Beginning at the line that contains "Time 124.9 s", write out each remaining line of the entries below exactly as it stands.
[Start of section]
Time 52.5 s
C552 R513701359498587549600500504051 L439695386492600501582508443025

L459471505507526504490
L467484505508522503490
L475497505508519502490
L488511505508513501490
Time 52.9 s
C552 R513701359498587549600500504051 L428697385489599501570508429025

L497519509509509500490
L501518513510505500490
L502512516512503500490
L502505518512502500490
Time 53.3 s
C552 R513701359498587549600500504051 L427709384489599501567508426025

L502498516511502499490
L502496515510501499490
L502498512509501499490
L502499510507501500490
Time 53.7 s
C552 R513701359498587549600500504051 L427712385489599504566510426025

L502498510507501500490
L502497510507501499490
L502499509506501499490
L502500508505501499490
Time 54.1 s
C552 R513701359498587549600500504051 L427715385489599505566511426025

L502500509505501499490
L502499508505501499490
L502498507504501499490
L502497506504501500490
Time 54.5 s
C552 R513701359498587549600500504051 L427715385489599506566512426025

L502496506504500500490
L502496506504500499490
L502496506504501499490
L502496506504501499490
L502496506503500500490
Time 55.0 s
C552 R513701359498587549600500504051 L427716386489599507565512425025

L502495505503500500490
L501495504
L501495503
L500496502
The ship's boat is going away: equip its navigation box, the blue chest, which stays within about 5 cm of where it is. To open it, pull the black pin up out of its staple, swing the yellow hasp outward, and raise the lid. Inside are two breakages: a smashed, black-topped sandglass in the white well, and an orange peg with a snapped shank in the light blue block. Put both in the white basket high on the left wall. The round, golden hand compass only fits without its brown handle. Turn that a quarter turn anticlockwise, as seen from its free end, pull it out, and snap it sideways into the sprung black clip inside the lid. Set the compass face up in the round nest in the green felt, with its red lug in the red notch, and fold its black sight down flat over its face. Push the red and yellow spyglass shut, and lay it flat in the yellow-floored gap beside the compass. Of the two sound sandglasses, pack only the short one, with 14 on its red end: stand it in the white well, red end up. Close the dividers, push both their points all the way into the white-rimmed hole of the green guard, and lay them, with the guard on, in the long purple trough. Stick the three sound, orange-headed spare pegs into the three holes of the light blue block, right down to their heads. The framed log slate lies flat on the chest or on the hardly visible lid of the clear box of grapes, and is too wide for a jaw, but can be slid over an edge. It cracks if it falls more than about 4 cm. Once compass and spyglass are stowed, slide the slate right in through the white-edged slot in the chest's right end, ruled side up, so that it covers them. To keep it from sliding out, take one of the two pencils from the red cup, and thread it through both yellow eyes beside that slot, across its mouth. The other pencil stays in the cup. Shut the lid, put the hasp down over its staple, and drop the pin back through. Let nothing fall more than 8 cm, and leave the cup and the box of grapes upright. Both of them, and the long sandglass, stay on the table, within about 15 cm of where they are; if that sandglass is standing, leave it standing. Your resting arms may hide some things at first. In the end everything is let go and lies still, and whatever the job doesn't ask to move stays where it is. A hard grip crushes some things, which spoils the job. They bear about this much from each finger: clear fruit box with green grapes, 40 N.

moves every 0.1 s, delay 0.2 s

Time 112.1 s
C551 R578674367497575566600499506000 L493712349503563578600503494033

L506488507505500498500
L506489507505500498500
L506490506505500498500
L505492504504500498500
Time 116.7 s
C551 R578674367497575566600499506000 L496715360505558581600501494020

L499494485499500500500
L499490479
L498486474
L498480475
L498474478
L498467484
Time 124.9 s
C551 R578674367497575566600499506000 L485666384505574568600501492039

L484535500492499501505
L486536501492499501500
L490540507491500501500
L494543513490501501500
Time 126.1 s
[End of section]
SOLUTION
Time 124.9 s
C551 R578674367497575566600499506000 L485666384505574568600501492039

L484535500492499501505
L486536501492499501500
L490540507491500501500
L494543513490501501500
Time 126.1 s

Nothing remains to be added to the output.